My ongoing commitments include:
✨ Redistribution: A small portion of my income is donated to Indigenous-led organizations and healing initiatives:
✨ Relational Learning: I seek out Indigenous wisdom-keepers, educators, and community-led teachings, and remain mindful of cultural boundaries and permissions.
✨ Ceremony & Consent: My offerings centre slowness, consent, and relationship - a gentle antidote to extractive, colonized ways of being.
✨ Embodied Unlearning: I continue to reckon with how colonialism lives in my nervous system - and how somatic work can support deeper relational repair.
✨ Collective Accountability: As a member of Showing Up for Racial Justice (SURJ) Toronto, I participate in education, action, and redistribution efforts aimed at dismantling racism and building solidarity with Black, Indigenous, and racialised communities.
✨ Continued Education: Through Comrades Education, I’ve deepened my understanding of whiteness, identity, and liberation by completing the courses Before We Were White and Foundations in Anti-Racism Work. This learning has included study and dialogue around anti-Zionism, antisemitism and islamophobia as part of a broader commitment to liberation for all peoples. These teachings continue to shape how I meet discomfort, accountability, and the embodied edges of change.

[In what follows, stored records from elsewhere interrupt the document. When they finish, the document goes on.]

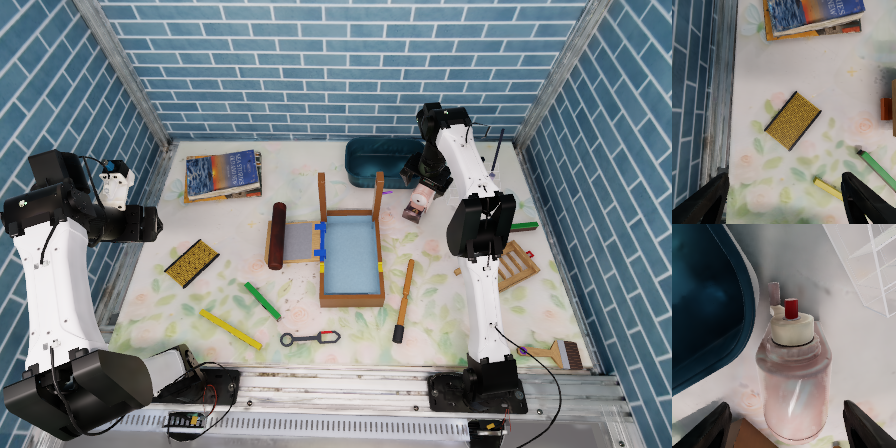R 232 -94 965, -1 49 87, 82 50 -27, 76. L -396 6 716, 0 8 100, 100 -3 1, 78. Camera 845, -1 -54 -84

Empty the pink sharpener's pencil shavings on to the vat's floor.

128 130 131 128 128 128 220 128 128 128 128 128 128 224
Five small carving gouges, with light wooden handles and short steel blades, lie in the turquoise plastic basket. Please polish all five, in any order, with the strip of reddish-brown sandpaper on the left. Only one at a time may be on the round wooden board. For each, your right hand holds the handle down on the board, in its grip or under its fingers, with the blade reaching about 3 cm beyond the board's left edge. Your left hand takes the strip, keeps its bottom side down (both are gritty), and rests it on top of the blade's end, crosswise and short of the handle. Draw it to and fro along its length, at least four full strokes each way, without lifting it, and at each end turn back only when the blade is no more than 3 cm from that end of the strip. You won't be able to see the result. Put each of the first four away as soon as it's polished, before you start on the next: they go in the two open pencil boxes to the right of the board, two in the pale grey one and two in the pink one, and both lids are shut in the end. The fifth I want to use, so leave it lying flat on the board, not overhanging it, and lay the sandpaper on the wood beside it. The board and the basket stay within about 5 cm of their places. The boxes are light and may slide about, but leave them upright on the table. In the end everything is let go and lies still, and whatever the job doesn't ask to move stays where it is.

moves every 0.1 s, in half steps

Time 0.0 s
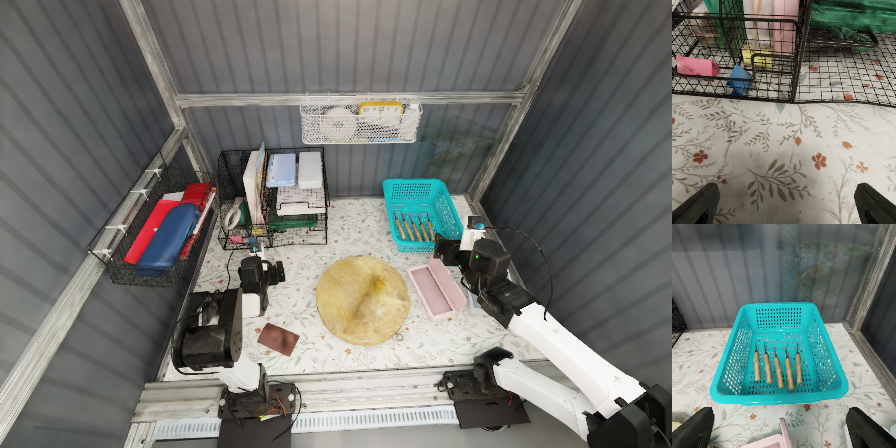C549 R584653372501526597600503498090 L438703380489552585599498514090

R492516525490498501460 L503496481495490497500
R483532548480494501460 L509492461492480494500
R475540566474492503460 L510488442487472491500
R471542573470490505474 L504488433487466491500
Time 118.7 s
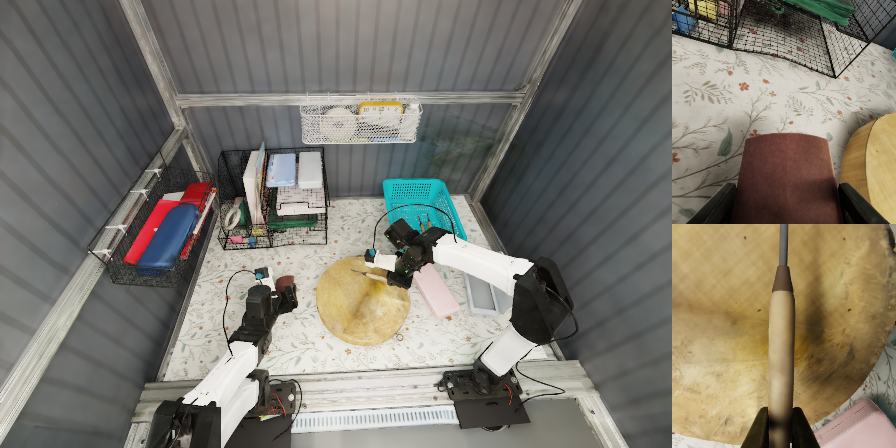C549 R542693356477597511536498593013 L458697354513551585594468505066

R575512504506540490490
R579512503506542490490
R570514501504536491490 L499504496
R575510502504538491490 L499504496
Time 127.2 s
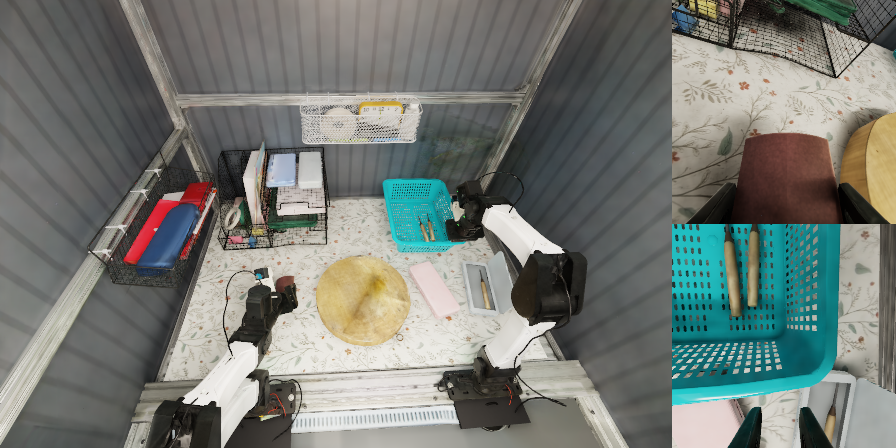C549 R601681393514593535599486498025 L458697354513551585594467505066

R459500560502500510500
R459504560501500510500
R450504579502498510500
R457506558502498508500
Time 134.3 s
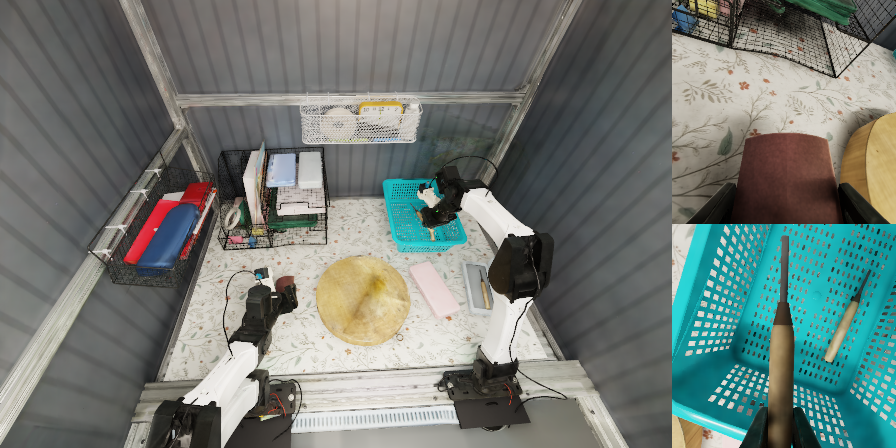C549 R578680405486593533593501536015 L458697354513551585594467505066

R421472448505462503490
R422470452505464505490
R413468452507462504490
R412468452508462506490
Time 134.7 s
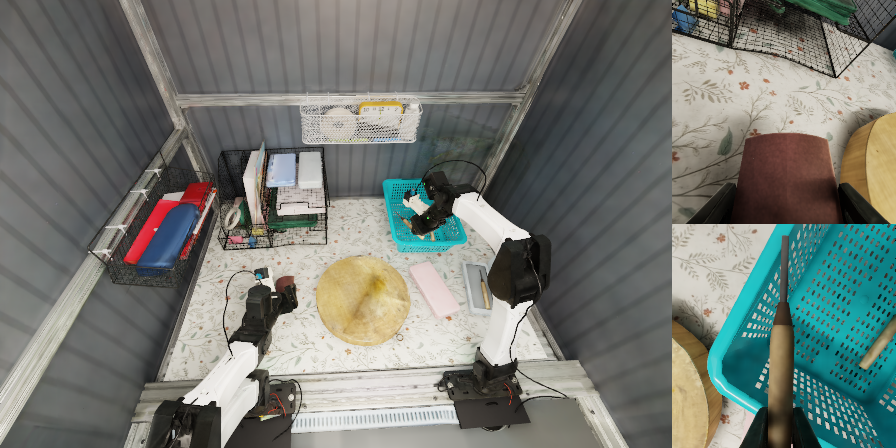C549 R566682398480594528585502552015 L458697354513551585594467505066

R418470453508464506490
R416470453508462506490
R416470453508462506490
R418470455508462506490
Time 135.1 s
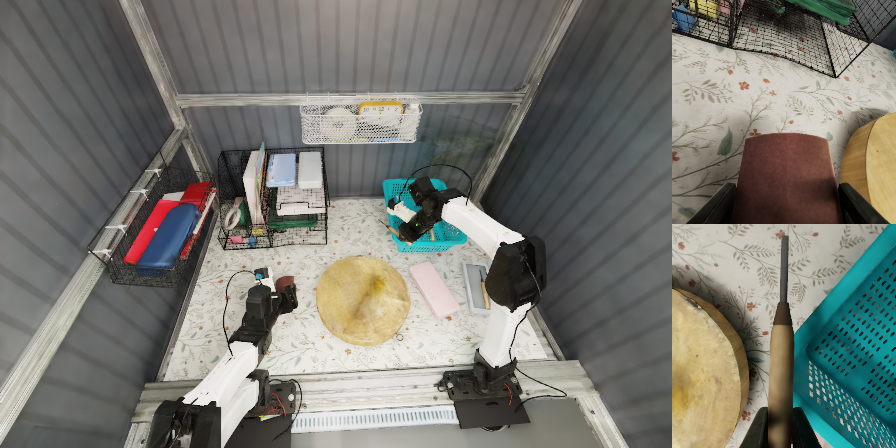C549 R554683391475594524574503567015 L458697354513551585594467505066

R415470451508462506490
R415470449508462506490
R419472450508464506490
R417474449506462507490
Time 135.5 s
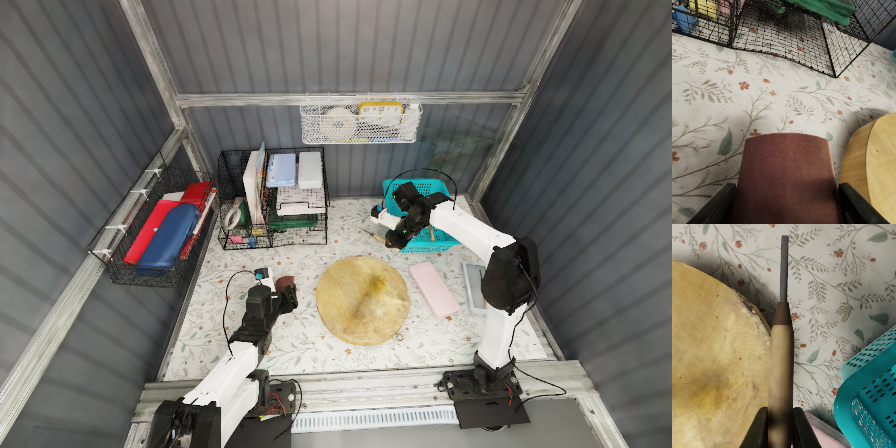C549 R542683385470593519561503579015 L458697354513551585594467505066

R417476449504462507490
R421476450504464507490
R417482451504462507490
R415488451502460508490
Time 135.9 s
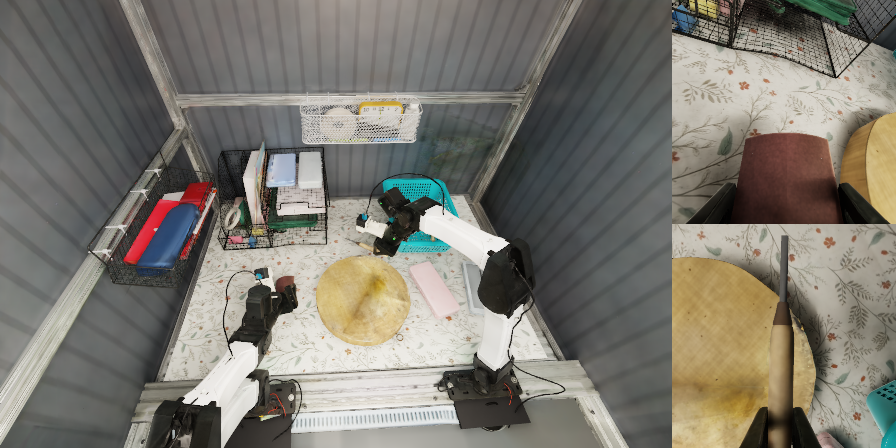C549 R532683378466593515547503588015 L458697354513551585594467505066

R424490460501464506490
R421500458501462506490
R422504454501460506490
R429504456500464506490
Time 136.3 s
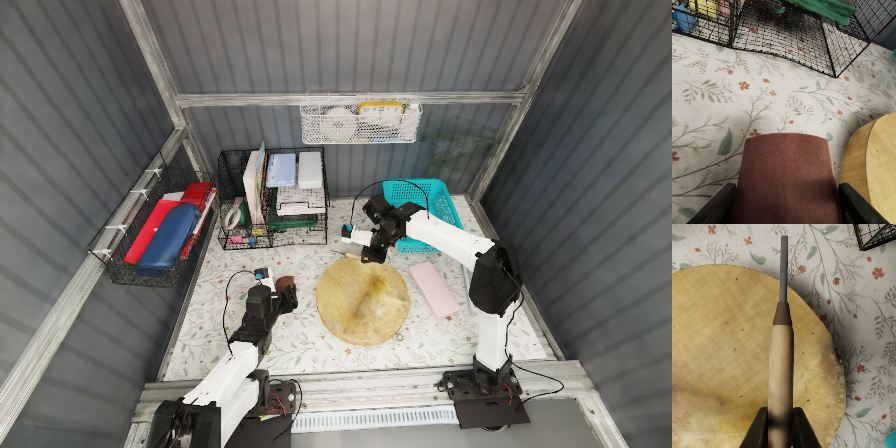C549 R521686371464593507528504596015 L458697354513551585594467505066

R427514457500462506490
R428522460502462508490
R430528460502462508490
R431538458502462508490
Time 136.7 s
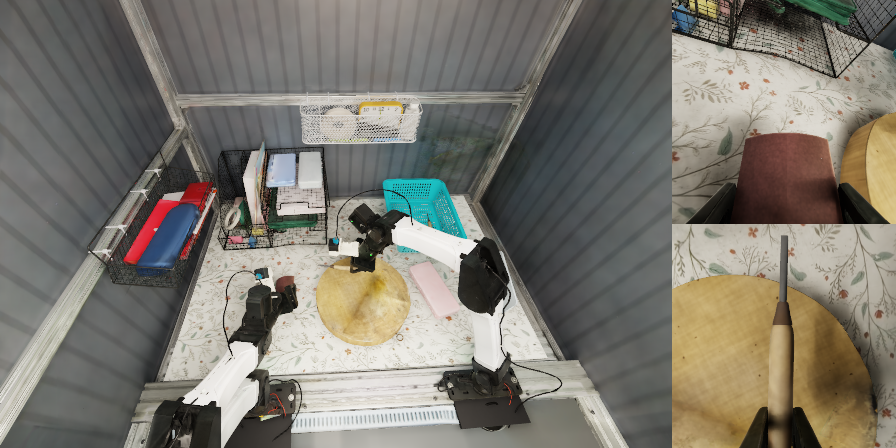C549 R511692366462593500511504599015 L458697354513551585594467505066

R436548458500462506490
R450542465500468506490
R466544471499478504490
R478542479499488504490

✨ Liberation Across Borders: Through my ongoing participation with The Pocket Project, I serve as a Practice Group Leader and am currently a Global Social Witnessing Facilitator in training. This work engages collective trauma healing and the systemic imprints of oppression across generations and geographies. It invites me to listen deeply to the pain and longing held in our collective nervous system, and to stay tethered to love as a form of resistance.
✨ Earth Connection & Climate Care:
Through my study and practice of Joanna Macy’s Work That Reconnects, I continue to deepen my relationship with the living Earth and the more-than-human world. This work roots my activism and healing practice in reverence, grief, and gratitude - recognizing the climate crisis as both an ecological emergency and a spiritual invitation to remember our interbeing.
I’m also nourished by learning from regenerative farming practices and local sustainability efforts that honour the cycles of renewal and reciprocity. These teachings remind me that restoration begins close to home - in how we grow, consume, compost, and care. They inform how I listen to the land, tend to despair and hope, and orient toward collective regeneration.
I invite you too, to pause and gently trace the storylines that live in your bones, consider your own lineage and your relationship to the lands you walk.
What are the lands and longings your ancestors carried?
How might their stories inform your own path of repair and return?
May we each step into the work of repair and restoration.